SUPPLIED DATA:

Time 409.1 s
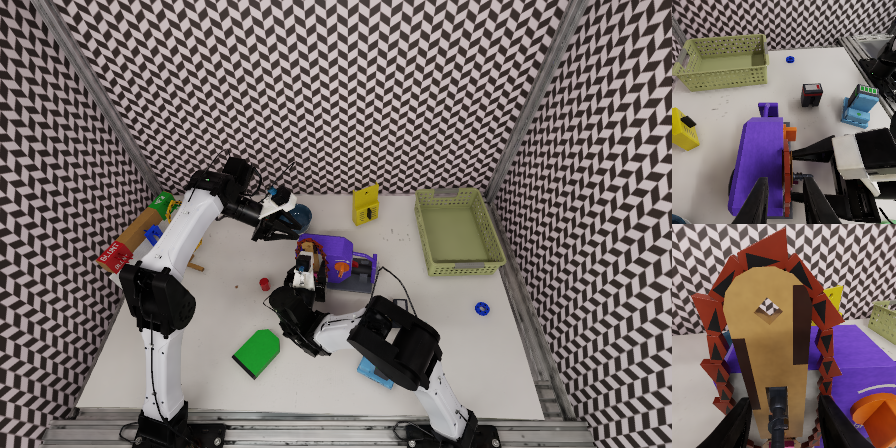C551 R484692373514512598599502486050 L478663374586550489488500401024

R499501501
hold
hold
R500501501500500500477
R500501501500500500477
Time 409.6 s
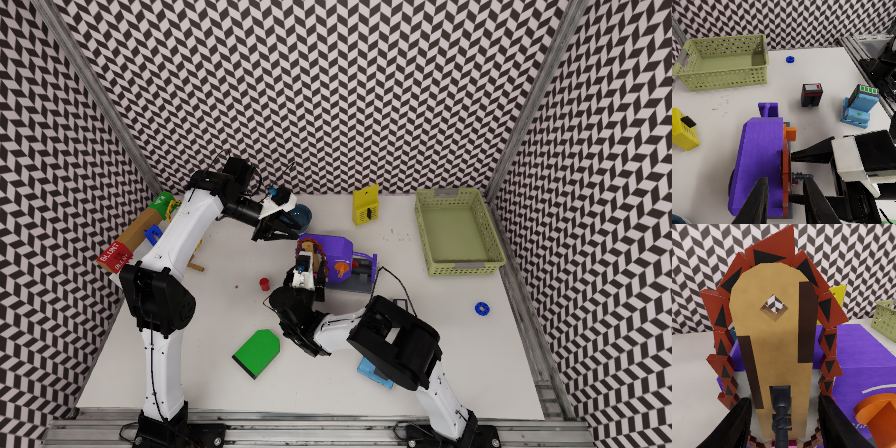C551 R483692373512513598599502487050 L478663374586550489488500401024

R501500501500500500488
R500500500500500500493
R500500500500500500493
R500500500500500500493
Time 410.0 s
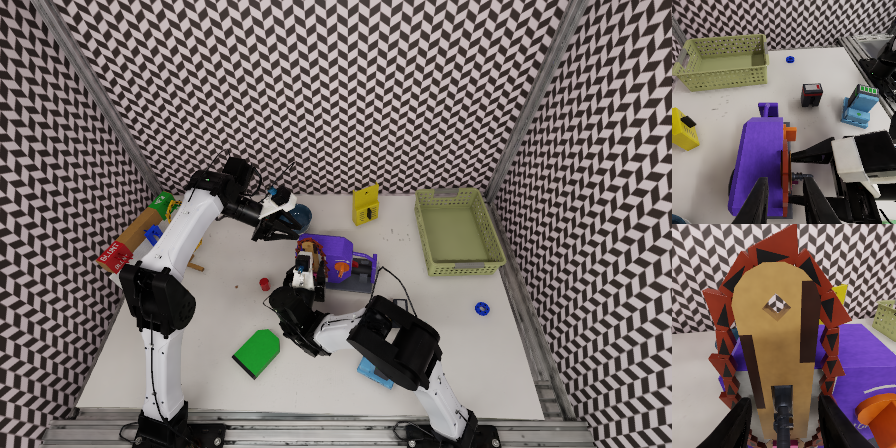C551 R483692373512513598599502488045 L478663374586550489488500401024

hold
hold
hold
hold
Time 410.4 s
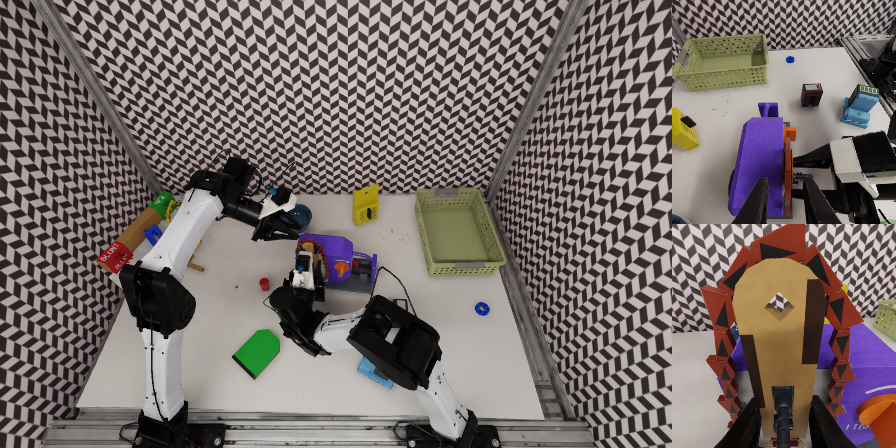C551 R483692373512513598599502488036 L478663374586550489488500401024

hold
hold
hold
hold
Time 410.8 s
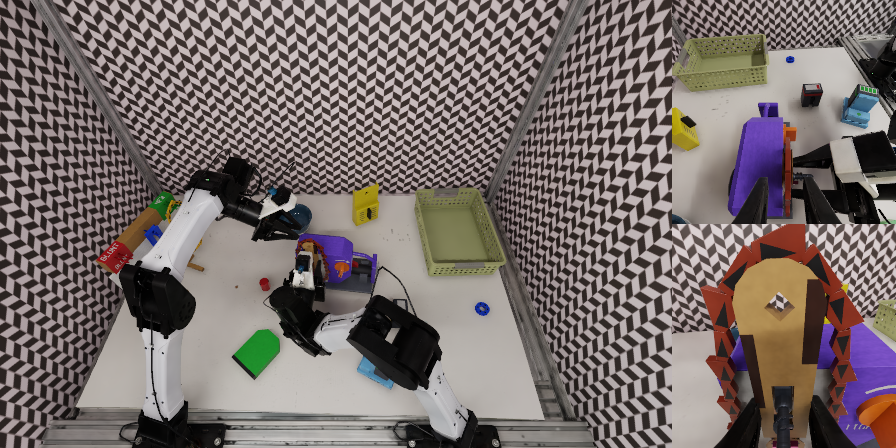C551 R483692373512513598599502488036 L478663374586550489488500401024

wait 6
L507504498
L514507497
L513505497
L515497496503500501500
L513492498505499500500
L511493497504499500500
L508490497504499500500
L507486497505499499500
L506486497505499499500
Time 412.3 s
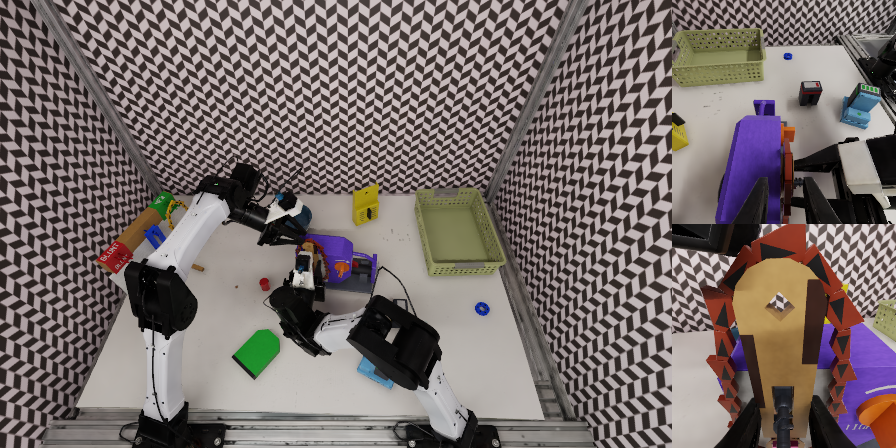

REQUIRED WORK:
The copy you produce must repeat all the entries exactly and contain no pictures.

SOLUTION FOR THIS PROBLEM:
Time 409.1 s
C551 R484692373514512598599502486050 L478663374586550489488500401024

R499501501
hold
hold
R500501501500500500477
R500501501500500500477
Time 409.6 s
C551 R483692373512513598599502487050 L478663374586550489488500401024

R501500501500500500488
R500500500500500500493
R500500500500500500493
R500500500500500500493
Time 410.0 s
C551 R483692373512513598599502488045 L478663374586550489488500401024

hold
hold
hold
hold
Time 410.4 s
C551 R483692373512513598599502488036 L478663374586550489488500401024

hold
hold
hold
hold
Time 410.8 s
C551 R483692373512513598599502488036 L478663374586550489488500401024

wait 6
L507504498
L514507497
L513505497
L515497496503500501500
L513492498505499500500
L511493497504499500500
L508490497504499500500
L507486497505499499500
L506486497505499499500
Time 412.3 s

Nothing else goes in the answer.